Digital Real Estate Investments: Risks and Prospects
The risks of buying real estate in the metauniverse are similar to physical real estate or physical property: the direction of demand for its use may change, chaotic development of the adjacent territory will appear, a “bad” neighbor will move into the house, a noisy establishment will open nearby, buying digital real estate may be more expensive than physical, etc. P.
There are possible problems with the Metaverse: a hacker attack, a drop in popularity, the platform’s closure by the owner, incompatibility with technological innovations in other metaverses, etc. This may partially or completely devalue digital assets. Nevertheless, despite all the risks, multibillion-dollar transactions are already being made in the Metaverse in the hope of fabulous profits in the future.
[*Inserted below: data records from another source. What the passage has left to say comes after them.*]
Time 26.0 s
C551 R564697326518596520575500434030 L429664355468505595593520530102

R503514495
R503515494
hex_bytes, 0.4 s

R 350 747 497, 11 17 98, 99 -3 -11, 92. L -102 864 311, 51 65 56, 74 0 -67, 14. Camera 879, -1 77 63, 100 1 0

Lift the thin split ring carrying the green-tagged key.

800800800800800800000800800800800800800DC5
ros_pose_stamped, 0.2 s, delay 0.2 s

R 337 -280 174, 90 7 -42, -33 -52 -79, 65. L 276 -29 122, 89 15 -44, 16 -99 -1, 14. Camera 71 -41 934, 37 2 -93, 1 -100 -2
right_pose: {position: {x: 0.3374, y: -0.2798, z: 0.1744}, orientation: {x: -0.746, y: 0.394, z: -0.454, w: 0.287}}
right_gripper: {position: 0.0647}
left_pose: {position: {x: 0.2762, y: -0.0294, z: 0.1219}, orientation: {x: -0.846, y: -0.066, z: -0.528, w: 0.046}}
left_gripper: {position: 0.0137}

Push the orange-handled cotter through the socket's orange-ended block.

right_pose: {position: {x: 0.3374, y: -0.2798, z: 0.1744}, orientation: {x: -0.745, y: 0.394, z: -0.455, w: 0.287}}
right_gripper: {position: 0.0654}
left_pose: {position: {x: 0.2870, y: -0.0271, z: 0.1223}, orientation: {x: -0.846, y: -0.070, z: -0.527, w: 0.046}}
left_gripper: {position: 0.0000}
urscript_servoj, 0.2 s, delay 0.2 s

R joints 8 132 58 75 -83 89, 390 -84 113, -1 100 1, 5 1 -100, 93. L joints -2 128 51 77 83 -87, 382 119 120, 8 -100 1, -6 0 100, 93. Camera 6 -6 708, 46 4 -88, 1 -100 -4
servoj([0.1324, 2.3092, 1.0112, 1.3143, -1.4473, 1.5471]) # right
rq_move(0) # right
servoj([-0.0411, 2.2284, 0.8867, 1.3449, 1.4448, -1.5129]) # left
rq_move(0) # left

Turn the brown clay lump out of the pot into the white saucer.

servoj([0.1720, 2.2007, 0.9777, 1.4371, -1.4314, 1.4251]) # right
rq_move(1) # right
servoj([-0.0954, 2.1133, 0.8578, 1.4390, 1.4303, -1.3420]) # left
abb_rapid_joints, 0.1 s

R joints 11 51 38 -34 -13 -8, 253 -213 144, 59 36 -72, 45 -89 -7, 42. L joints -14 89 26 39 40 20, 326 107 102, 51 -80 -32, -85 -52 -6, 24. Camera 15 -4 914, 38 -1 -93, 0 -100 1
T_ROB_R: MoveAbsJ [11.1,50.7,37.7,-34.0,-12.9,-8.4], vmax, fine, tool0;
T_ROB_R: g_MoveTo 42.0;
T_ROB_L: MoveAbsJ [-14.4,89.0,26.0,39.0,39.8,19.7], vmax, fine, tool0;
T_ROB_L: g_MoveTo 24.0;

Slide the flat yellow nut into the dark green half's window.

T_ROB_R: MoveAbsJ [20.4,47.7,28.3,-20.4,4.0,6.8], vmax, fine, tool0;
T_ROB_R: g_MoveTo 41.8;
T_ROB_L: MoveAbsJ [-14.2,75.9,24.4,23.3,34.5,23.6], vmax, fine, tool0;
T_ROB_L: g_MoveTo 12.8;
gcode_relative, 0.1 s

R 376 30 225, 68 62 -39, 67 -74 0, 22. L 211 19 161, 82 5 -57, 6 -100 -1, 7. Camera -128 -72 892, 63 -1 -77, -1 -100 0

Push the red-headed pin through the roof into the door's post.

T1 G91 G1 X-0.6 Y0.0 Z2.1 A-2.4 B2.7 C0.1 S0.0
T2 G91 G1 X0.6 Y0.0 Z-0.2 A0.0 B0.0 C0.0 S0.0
This, of course, does not mean that you will not encounter any obstacles to purchasing digital real estate. However, as in the traditional real estate business, you must have a clear plan and get to work early to avoid pitfalls.
Real and Virtual Universe
New perspectives arise with the development of augmented and mixed reality technologies. They allow you to connect the real and virtual universe on one device in several overlays. For example, VR real estate can be linked to reality via GPS coordinates through an augmented reality application. As a result, its owner will receive advertising revenue in the real and virtual territory around his property.
Their metaverses and real estate are not publicly available due to the high cost of VR equipment kits and the limited supply of digital objects for sale. Moreover, transactions with virtual values are not regulated by law, causing concern among potential investors. But a branch of “virtual law” will surely appear soon since the emerging legal relations associated with the flow of big money and human destinies require state attention.
Society is on the threshold of a new reality. Investors, as always, need to assess their strengths and risks soberly and not invest all their money in the expectation of instant growth. Although society did not know anything about them, metauniverses existed, only they did not have such a feature of the real estate industry.
It can be expected that, like NFT (digital asset) and any other technologies not only related to blockchain, this area will follow the path along the Gartner Hype Cycle – when, after the peak of inflated expectations, the bottom of disappointments will come. After that, a productivity plateau will follow with passive income.
As we said above, digital real estate investment is a risk. The digital real estate business, even on the most reliable site, is not regulated in any way, and anyone can introduce themselves as a broker. Such cooperation must be approached very carefully, and check who you will work with before becoming an investor.
Yes. The strategy is similar to a normal process; you can only be at home or in the office for all operations. You can buy digital real estate or sell domain names on various marketplaces or special platforms and earn real money. Moreover, to purchase digital real estate, you can use cryptocurrencies.
Ownership in the form of digital real estate exists in the vastness of the Metaverse virtual worlds. Simply put, this is a virtual space that develops as long as investors, communities, or companies believe in it.
If in the physical world a plot will cost a hundred or several hundred thousand dollars, then in the Metaverse, it will cost just a few dollars or $10,000. However, it is worth noting that this plus is quite controversial. You can live in a physical house, but you can’t live in a digital one. Its purpose depends on your plans for renting, future sale, or use.